Como abordar a administração sem criar guerra
A experiência diz que a forma como o assunto é apresentado conta tanto como a lei. Chegar à assembleia com "tenho direito, vou instalar" gera resistência mesmo em condomínios sem objeções reais. Chegar com uma proposta técnica escrita, que explica por onde passa o cabo, quem paga a energia, que proteções são instaladas e quem é responsável pela manutenção, desarma quase tudo — porque responde às perguntas que estão por trás da desconfiança.
Os receios habituais dos condóminos são três: que a energia acabe a ser paga por todos, que a garagem fique com cabos pendurados por todo o lado, e que haja risco de incêndio. A proposta que preparamos para si responde exatamente a esses três pontos, com a documentação de certificação por cima. Não é preciso convencer ninguém de nada: basta mostrar que está tratado.
Prédios antigos e prédios recentes
Nos edifícios construídos nos últimos anos, a legislação já obriga a prever infraestrutura para carregamento, o que costuma tornar a instalação bastante direta: há caminho de cabos previsto e potência pensada para isso. Nos prédios mais antigos, que são a maioria em Almada, é preciso desenhar o percurso e confirmar a potência disponível. Nenhum destes casos é impeditivo — apenas dão orçamentos diferentes, e é por isso que a visita técnica é obrigatória antes de qualquer valor.
Perguntas frequentes
O condomínio pode recusar a instalação da wallbox?
A lei portuguesa reconhece o direito à instalação no lugar de estacionamento próprio, desde que a solução seja segura, executada por profissional habilitado e com o consumo imputado a quem instala. A administração deve ser informada e pode pronunciar-se sobre aspetos técnicos e de segurança, mas não sobre o direito em si.
Quem paga a eletricidade que o meu carro consome?
Você. É precisamente esse o requisito legal: a ligação é feita ao seu contador ou a um contador dedicado, nunca aos serviços comuns do condomínio. Isso é o que desarma a maior parte das objeções em assembleia.
Preciso de autorização da assembleia de condóminos?
Deve comunicar a intenção e apresentar a solução técnica à administração. Preparamos a documentação para essa comunicação. A assembleia é informada; a recusa arbitrária não tem suporte legal quando os requisitos técnicos estão cumpridos.

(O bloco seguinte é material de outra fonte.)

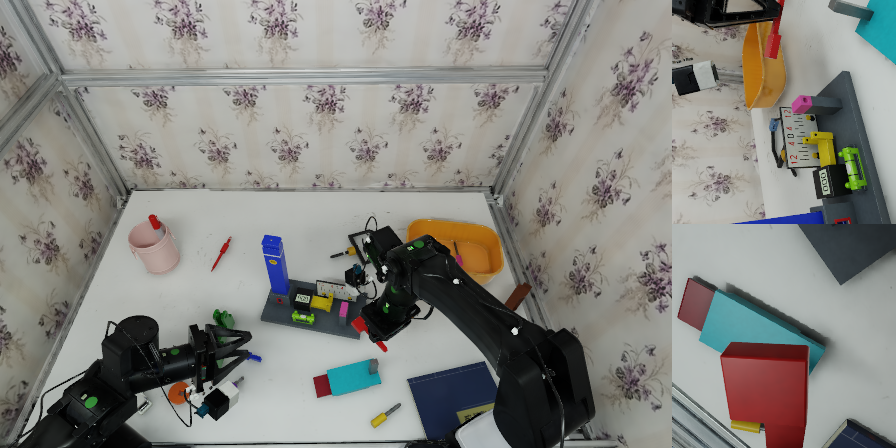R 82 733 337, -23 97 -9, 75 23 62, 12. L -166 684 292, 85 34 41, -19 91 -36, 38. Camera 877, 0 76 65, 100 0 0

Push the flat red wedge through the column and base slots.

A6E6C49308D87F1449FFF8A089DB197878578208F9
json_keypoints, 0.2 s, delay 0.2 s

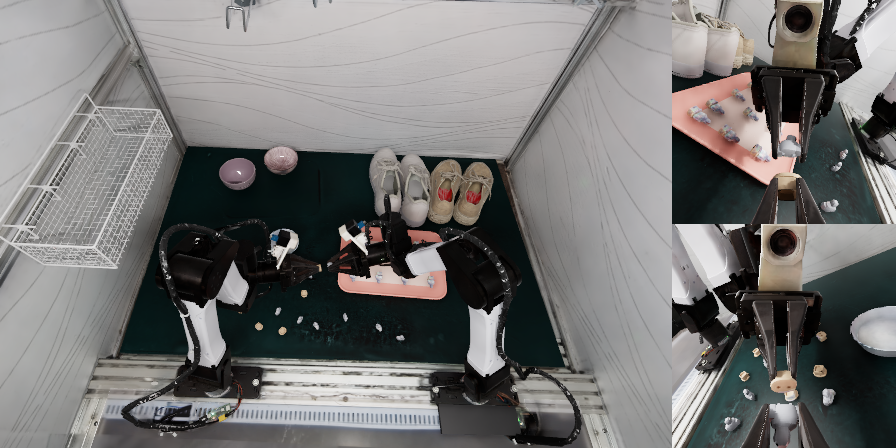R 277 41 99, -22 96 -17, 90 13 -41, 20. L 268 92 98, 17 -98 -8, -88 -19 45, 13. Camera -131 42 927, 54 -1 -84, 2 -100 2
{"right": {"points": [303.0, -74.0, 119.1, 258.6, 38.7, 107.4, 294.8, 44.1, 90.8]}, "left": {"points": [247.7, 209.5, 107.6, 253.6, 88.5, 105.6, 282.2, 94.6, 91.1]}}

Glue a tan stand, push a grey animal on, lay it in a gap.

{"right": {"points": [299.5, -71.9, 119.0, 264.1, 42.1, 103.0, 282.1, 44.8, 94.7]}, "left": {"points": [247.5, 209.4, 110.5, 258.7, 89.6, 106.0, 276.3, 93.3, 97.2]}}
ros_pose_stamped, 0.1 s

E se o meu lugar de garagem for arrendado?
O direito de instalação também está previsto para quem utiliza o lugar, mediante comunicação ao proprietário. Convém acordar antecipadamente o que acontece ao equipamento no fim do contrato.
Quanto tempo demora todo o processo num prédio?
A instalação em si costuma ser um dia de trabalho. O que faz variar o prazo total é a parte da comunicação à administração e, quando aplicável, a criação de um novo contrato de fornecimento. Damos-lhe uma previsão realista no orçamento.
Vale a pena propor uma solução para o prédio todo?
Se houver mais vizinhos interessados, sim. Uma infraestrutura comum com gestão de carga sai mais barata por lugar e evita instalações desordenadas. Podemos preparar uma proposta para apresentar em assembleia.